Living on Earth’s Meghan Vigeant reports on bacteria discovered in tar pits that could be used to break down oil in the environment.



Transcript

[SOUND OF TAR PIT BUBBLES]

VIGEANT: It’s alive! And it’s living in the toxic soup of Rancho La Brea Tar Pits in the heart of Los Angeles

The tar pits have long attracted tourists for the Ice Age fossils found there, things like mammoths and saber-toothed cats, but the most recent finds weren’t fossils. They’re very much alive. 200 new species and even some whole new families of bacteria have been discovered living in the bubbling pits.

[SCIENCE NOTE THEME]

VIGEANT: Calling it The La Brea Tar Pits actually is a little misleading and kind of redundant, since La Brea means “the tar” in Spanish, which makes it “The The Tar Tar pits”. And it turns out that the stuff in the tar pits actually isn’t tar, it’s asphalt that seeped up from petroleum deposits and formed hundreds of sticky pools


Methane bubbles reveal signs of life in the asphalt of La Brea Tar Pits in Los Angeles, California. (Photo: Ingrid Lobet)
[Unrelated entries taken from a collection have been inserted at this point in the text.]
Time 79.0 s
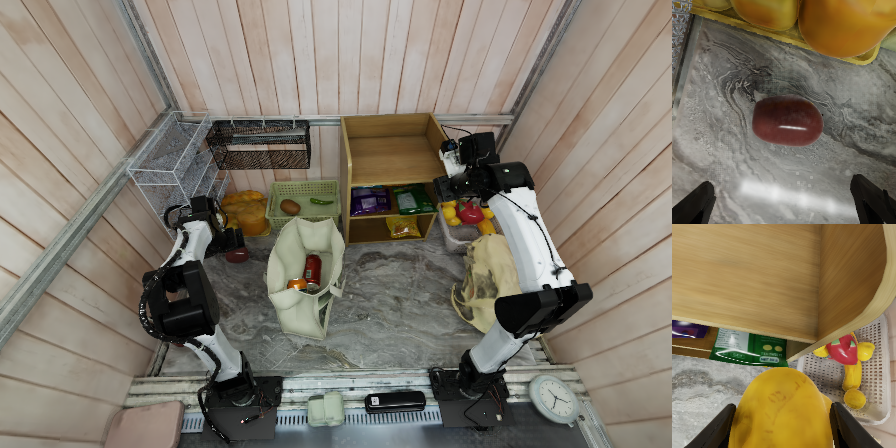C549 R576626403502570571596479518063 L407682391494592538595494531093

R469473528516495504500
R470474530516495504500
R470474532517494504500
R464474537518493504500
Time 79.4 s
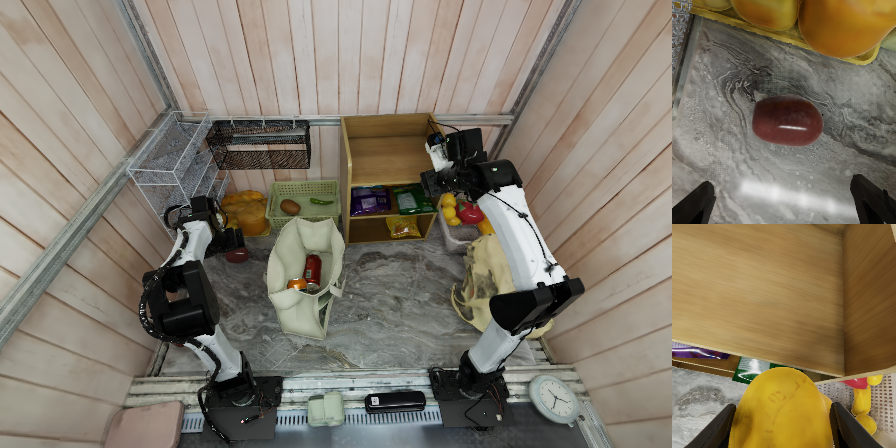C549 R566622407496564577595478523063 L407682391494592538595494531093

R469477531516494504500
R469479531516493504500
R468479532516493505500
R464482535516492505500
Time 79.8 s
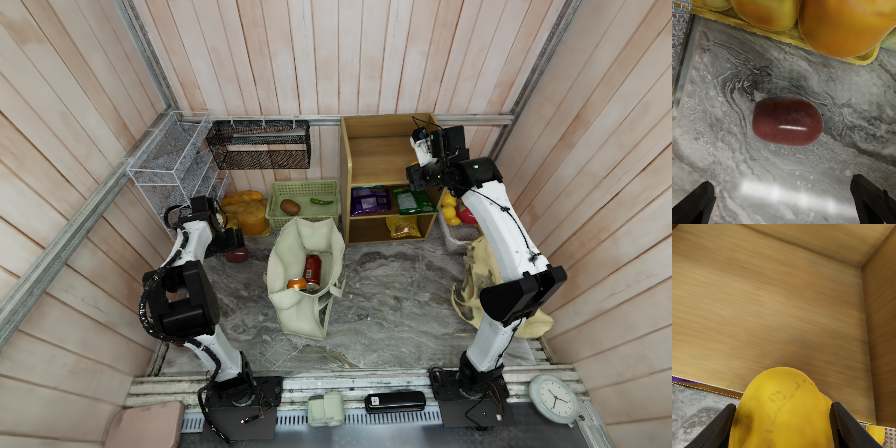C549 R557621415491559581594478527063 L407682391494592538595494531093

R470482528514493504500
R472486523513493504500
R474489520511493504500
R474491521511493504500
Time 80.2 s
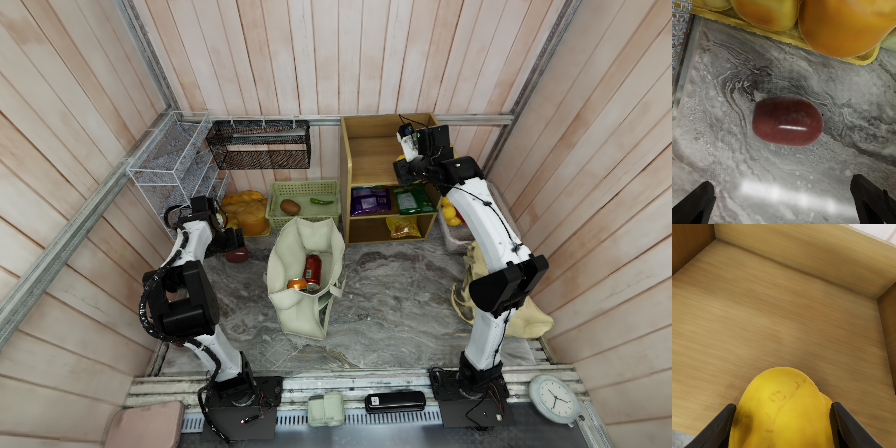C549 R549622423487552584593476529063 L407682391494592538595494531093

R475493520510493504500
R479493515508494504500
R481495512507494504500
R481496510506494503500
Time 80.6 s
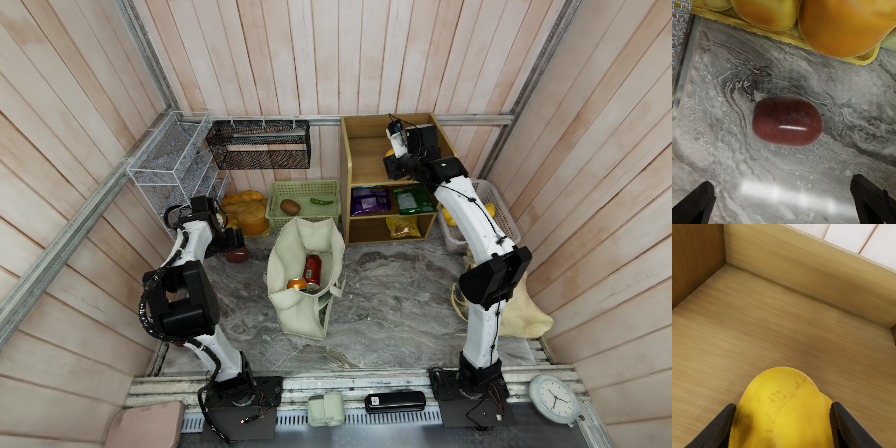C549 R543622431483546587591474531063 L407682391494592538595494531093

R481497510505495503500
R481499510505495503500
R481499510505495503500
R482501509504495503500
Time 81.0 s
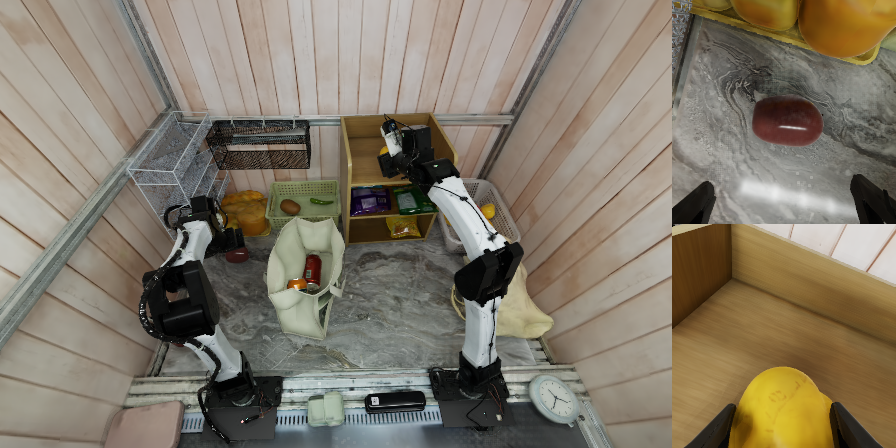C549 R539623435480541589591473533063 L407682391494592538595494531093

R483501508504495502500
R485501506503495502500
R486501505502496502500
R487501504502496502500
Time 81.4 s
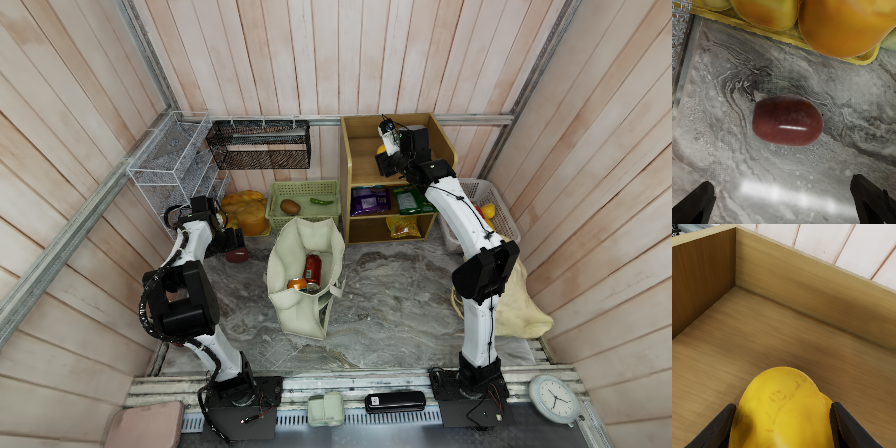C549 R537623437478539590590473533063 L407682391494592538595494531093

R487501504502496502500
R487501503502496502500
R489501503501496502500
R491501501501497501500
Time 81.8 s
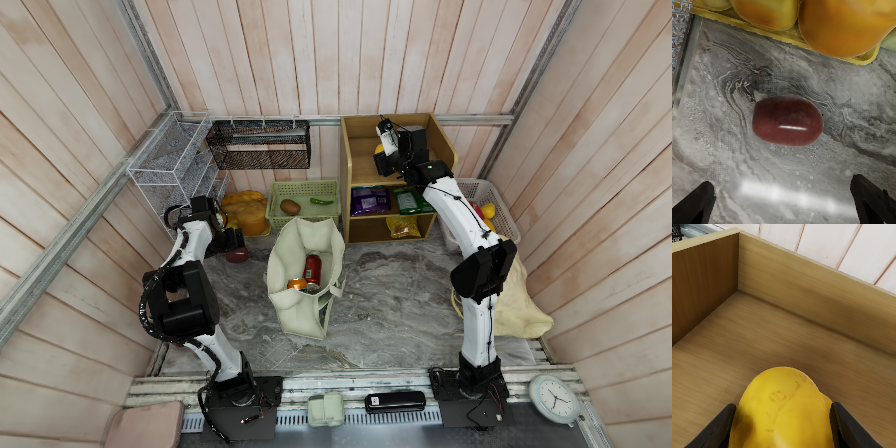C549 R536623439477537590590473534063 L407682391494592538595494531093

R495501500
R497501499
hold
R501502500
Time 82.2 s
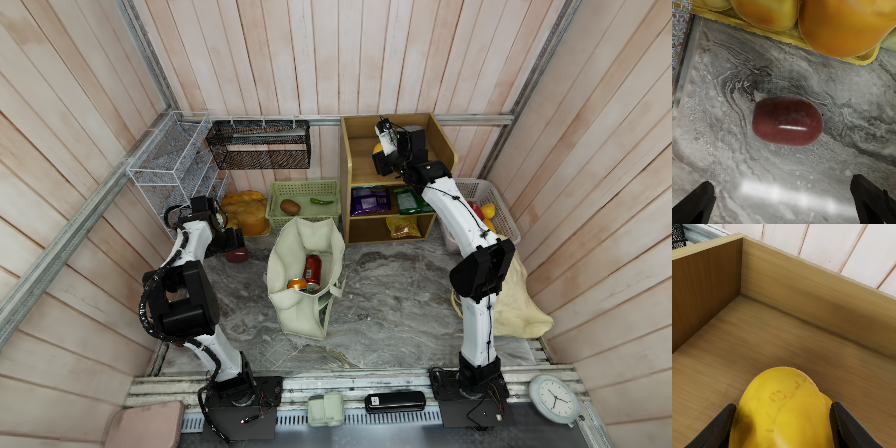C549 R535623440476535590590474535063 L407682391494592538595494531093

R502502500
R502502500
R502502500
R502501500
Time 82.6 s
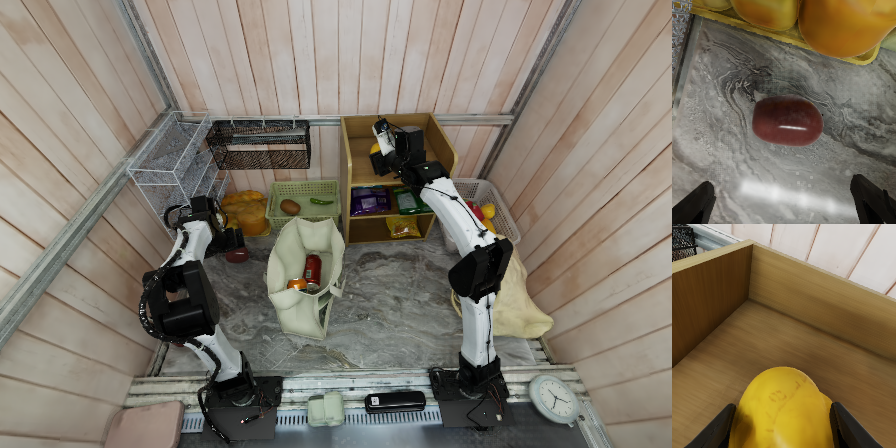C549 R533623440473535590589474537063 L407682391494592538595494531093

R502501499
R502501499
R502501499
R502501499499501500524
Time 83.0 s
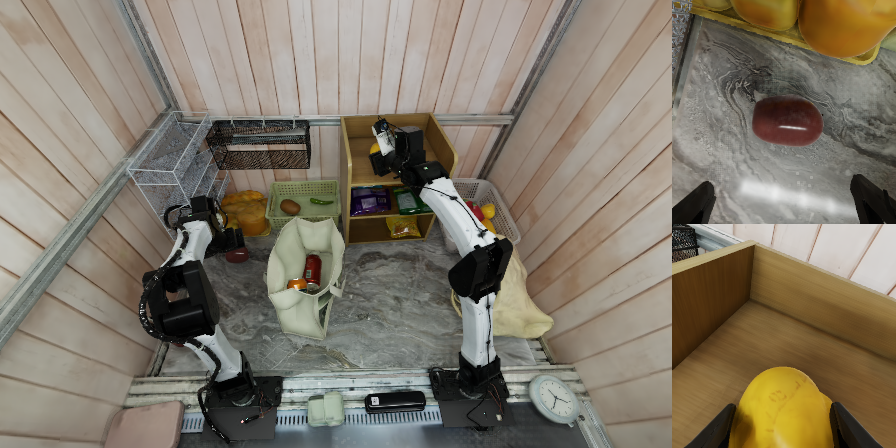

People have long noticed bubbles popping up at the surface of the pits. The pits are methane gas. Scientists from the University of California at Riverside recently studied them and discovered their source: very hungry bacteria eating away at the heavy oil and releasing methane gas as they digest.

The bacteria are living in extreme conditions; no oxygen, very little water and a soup of toxic chemicals. The researchers have also found that some of the new bacteria can survive in highly saline and radioactive environments. This hardiness and their appetite for the petroleum goop of the tar pits means they may be useful for such applications as cleaning chemical spills and oil recovery. For now their dinner is served at The La Brea Tar Pits.

[SOUND OF TAR PIT BUBBLE]

VIGEANT: Oh, excuse me. That’s this weeks note on emerging science I’m Meghan Vigeant.